PyTorch Tensor subclasses and protocols for NumPy interoperability #22402

@rgommers

Description

@rgommers

🚀 Feature

This is a description of several related features that are best considered together.

  1. Allow subclassing Tensor and propagating subclass instances correctly with torch functions, operators, using views/slices/etc.
  2. Support the NumPy array protocols
  3. Allow other libraries to reuse the PyTorch API via a similar method as NumPy uses

Motivation

This issue/document is motivated by the attempts in PyTorch PR 17249 and follow-up PRs 18610, 22235 and 22247 to make torch.Tensor subclasses interact better with NumPy and Torch functions. Currently (June 2019), Tensor subclassing is not yet supported and while PyTorch in many cases follows the NumPy API, direct interoperability is limited (instead one needs to explicitly convert between torch.Tensor and numpy.ndarray).

Potential goals

These are potential goals that have been collected from the above referenced PRs, other PyTorch issues (referenced in the relevant sections), as well as from discussions with mainly Edward Yang, and also other PyTorch and NumPy maintainers:

  1. Support subclassing torch.Tensor in Python
  2. Preserve Tensor subclasses when calling torch functions on them
  3. Preserve Tensor subclasses when calling numpy functions on them
  4. Use the NumPy API with PyTorch tensors (i.e. NumPy API calls dispatch to torch functions)
  5. Use the PyTorch API with torch.Tensor-like objects that are not Tensor subclasses
  6. Reuse NumPy ufunc implementations directly from PyTorch
  7. Allow operations on mixed array types, e.g. tensor + ndarray

Important to keep in mind when implementing features that achieve any of the above goals:

  • The PyTorch team is planning more complex Tensor wrappers, an effort that should not be made significantly more difficult.
  • The PyTorch team may want to provide a (g)ufunc-like mechanism in PyTorch in the future. Also that should not be made unnecessarily complex.

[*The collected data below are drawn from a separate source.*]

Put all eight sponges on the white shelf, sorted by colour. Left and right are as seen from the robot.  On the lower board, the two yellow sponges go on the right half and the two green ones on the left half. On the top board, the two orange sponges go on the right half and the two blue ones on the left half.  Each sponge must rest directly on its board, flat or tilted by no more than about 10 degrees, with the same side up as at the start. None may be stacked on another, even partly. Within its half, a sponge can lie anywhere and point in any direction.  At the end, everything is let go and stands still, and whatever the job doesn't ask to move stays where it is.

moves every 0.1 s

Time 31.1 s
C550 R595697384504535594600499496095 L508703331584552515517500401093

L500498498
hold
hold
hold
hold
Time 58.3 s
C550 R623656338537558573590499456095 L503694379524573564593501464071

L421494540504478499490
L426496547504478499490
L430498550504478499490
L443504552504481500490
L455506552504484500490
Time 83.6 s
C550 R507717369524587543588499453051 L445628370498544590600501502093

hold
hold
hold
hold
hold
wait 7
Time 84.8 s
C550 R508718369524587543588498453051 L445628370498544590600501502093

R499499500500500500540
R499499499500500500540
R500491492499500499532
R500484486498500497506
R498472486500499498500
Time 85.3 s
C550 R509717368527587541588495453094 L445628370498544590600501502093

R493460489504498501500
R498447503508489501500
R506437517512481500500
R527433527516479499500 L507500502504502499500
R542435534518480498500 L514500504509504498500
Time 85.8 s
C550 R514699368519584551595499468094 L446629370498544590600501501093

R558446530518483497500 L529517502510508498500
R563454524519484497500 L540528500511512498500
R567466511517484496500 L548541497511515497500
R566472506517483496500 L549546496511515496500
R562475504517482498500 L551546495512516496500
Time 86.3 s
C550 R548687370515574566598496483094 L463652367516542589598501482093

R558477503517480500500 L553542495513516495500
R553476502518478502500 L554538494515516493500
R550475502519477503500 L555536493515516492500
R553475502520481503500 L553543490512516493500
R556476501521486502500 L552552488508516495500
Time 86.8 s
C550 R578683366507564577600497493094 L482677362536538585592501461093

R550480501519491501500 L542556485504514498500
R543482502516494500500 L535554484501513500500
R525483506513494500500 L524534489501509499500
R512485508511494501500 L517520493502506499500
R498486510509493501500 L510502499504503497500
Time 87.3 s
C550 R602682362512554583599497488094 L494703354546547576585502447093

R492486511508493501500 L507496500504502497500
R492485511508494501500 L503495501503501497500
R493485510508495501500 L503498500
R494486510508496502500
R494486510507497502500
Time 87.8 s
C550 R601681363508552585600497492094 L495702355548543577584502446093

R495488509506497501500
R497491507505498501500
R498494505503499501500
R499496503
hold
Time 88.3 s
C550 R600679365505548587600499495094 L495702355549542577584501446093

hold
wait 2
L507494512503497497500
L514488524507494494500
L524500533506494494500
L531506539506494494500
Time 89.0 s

Support subclassing torch.Tensor in Python

Note that Tensor seems to have been designed with subclassing in mind, at least that's what the comments at https://pytorch.org/docs/stable/_modules/torch/tensor.html (NB: If you subclass Tensor ...) indicate. Support seems incomplete though. The most basic way of subclassing just adds some new attributes, e.g. to carry around specific metadata like "this tensor represents voltages".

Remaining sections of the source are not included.